Aku memperhatikan Ina asyik ngajak ngobrol, cerita kesana-kemari dengan Agam. Aku bingung harus gimana. Aku menyibukkan diri lagi dengan sms teman-teman gilaku. aku bicara seperlunya aja ma Agam bahkan nunggu dia mengajakku bicara duluan atau aku bicara lewat sms karena aku tidak mau dianggap mengganggu mereka berdua yang lagi asyik ngobrol.

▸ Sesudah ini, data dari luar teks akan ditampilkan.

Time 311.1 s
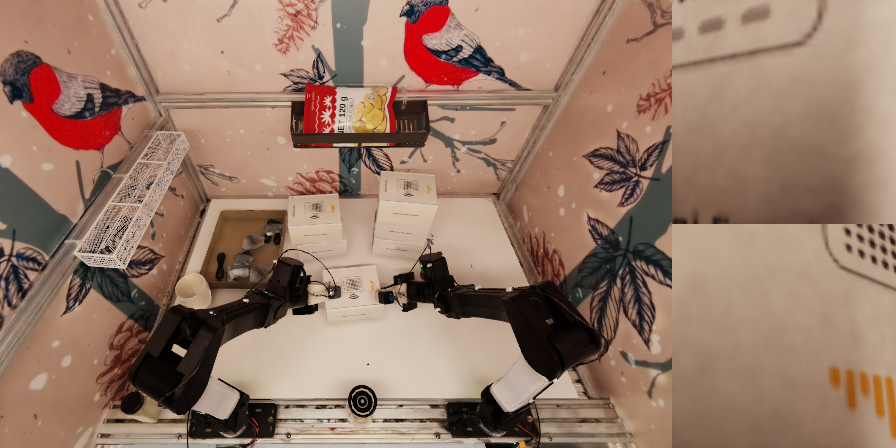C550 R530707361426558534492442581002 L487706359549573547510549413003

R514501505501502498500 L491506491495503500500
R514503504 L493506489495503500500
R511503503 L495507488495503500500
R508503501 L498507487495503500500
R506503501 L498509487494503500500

Acara diskusi sesi pertama selesai, waktunya menyantap jatah makan siang yang angat sederhana itu. Untuk yang kedua kalinya aku tidak selera makan, tapi apa boleh buat. Aku paksa makan paling tidak untuk mengganjal perutku karena aku tidak mau kelaparan di tempat yang cukup asing bagiku, apalagi aku juga buta tentang makanan apa yang enak di daerah situ yang bisa mengembalikan nafsu makanku. Kali ini aku tidak mau ambil resiko.

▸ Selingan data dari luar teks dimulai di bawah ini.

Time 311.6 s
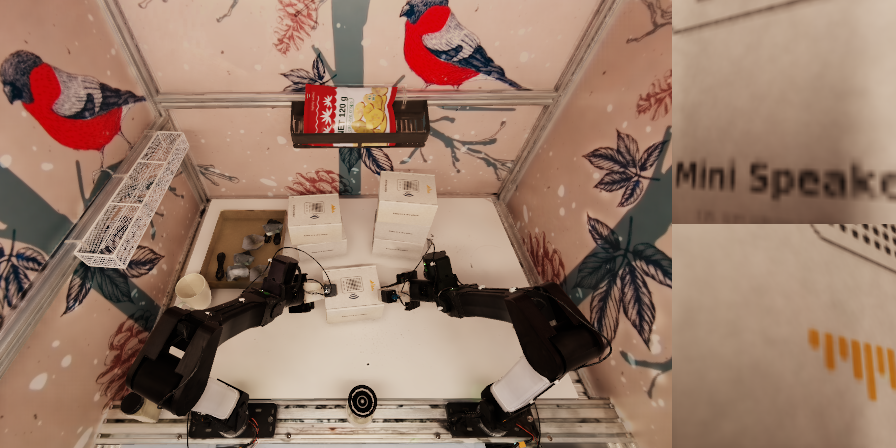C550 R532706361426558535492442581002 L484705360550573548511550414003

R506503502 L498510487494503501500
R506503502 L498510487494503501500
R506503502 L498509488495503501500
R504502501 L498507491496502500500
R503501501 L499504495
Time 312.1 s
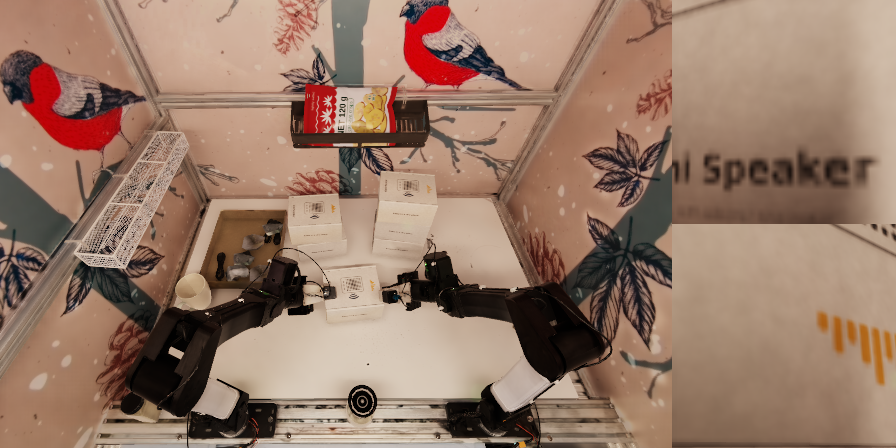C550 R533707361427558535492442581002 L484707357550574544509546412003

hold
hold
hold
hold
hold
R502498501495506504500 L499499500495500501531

Setengah jam berlalu dan acara diskusi sesi kedua dilanjutkan. Pada sesi ini tidak banyak para partisipan yang bertanya. Mungkin karena sudah siang dan capai. Acara yang awalnya terjadwal dari jam 10 pagi dan diperkirakan selesai pada jam 1 siang ini molor satu jam. Dua menit sebelum para partisipan bubar, si pembawa acara mengumumkan bahwa sertifikat bisa langsung diambil pada panitia. Aku agak kaget juga karena memang tidak mengetahui sebelumnya akan dapat sertifikat juga. “Gak sia-sia aku ikut, ternyata ada sertifikatnya juga.” Kataku dalam hati dan tersenyum.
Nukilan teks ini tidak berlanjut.